Hans Rudolf Merz  (Foto: picture-alliance / dpa) Großansicht des Bildes [Bildunterschrift: Hans Rudolf Merz: Als Bundespräsident um diplomatische Gelassenheit bemüht, als Finanzminister nicht ganz so gelassen ]
Der Schweizer Bundespräsident Hans-Rudolf Merz zeigte sich einerseits unbeeindruckt von den Angriffen Steinbrücks: "Er ist nicht repräsentativ für sein ganzes Land", sagte Merz in einem Interview mit dem "Sonntags-Blick". Merz, der gleichzeitig Finanzminister der Schweiz ist, schlug aber ein Treffen mit Steinbrück vor dem G-20-Gipfel am 2. April aus. Er fügte jedoch hinzu, hinzu, er plane bis dahin keine Auslandreisen mehr.

Steinbrück hatte am Freitag in Brüssel seine Bereitschaft zu einem baldigen Treffen mit Merz signalisiert. Wenn Steinbrück glaube, dass er mit seinen Anwürfen etwas herausholen könne, täusche er sich gewaltig, so Merz. "Wenn er mich treffen möchte, bin ich dazu bereit. Bisher habe ich jedoch keinen Anruf erhalten", sagte Merz. "Wenn Deutschland etwas von uns will, dann erwarte ich, dass man sich meldet."

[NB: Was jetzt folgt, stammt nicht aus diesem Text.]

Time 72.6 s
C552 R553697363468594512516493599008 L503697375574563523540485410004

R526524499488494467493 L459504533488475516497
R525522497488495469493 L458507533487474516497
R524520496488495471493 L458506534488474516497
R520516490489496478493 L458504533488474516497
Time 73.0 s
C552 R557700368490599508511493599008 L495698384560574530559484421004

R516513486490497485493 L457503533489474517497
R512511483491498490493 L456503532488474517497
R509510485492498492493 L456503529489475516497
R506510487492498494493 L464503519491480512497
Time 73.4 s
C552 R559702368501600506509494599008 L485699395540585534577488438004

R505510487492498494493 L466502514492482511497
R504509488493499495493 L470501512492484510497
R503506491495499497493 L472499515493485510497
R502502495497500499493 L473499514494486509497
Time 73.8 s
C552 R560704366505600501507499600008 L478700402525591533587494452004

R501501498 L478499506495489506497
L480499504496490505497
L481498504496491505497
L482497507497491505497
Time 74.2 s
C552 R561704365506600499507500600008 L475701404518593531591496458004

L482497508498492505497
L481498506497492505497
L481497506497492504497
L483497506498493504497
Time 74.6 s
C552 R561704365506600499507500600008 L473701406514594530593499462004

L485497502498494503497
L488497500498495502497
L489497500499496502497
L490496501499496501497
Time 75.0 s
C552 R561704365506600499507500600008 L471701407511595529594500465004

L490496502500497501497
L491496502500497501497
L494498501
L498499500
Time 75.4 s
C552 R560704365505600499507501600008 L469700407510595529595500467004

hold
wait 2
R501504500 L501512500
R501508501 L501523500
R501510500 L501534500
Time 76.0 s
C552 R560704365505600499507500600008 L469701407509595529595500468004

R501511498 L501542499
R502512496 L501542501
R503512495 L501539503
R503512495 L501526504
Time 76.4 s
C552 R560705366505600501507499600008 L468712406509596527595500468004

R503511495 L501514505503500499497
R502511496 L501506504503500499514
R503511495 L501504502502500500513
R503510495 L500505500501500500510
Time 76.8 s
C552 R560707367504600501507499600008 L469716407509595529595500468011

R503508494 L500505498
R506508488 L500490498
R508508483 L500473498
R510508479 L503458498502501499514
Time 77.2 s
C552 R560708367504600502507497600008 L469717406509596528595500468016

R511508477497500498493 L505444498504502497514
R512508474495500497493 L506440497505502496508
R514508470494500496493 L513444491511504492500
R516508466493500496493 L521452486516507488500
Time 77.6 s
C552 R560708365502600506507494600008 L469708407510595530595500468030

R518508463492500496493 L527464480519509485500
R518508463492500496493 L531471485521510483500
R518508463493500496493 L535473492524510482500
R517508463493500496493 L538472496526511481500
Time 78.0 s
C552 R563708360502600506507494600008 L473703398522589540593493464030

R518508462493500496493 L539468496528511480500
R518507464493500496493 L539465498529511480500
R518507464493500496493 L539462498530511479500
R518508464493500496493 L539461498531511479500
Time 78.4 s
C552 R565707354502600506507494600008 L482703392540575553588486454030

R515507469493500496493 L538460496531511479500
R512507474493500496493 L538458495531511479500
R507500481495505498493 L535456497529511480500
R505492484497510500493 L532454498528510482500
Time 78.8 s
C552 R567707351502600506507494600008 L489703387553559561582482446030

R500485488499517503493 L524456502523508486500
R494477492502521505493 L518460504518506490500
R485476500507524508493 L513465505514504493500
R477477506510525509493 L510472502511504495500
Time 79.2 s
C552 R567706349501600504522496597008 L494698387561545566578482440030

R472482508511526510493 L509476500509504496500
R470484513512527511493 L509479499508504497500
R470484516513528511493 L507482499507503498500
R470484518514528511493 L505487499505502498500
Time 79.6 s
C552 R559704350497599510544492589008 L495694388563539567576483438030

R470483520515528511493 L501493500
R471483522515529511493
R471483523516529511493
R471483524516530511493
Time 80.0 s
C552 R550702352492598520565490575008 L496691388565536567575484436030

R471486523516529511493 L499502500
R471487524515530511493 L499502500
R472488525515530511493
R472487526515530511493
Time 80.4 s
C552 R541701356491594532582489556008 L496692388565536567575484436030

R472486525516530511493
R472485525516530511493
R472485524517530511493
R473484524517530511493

Für Beobachter kommt das einem harten Protest gegen Steinbrück gleich, der den Schweizer Bundesrat zuletzt als "aufgescheuchte Indianer" bezeichnet hatte. Beim Treffen der G20-Finanzminister hatte er dem Vernehmen nach gesagt, die Schwarze Liste von Steueroasen sei "die siebte Kavallerie in Fort Yuma, die man auch ausreiten lassen kann". Sie müsse aber nicht unbedingt ausrücken: "Die Indianer müssen nur wissen, dass es sie gibt."

"Wir Havasupai hinterziehen keine Steuern"

Auch Don Watahomigie, Häuptling der Havasupai-Indianer in Arizona, sprach in einem Interview mit der Zeitung "Sonntag" über die Äußerungen Steinbrücks. "Der deutsche Politiker hat offenbar keine Ahnung, wovon er spricht." Zum Indianer-Vergleich sagte er: "Wir Havasupai hinterziehen keine Steuern, und wir helfen niemandem, das zu tun. Was der Deutsche sagt, ist eine Beleidigung mitten ins Gesicht der Ureinwohner Amerikas."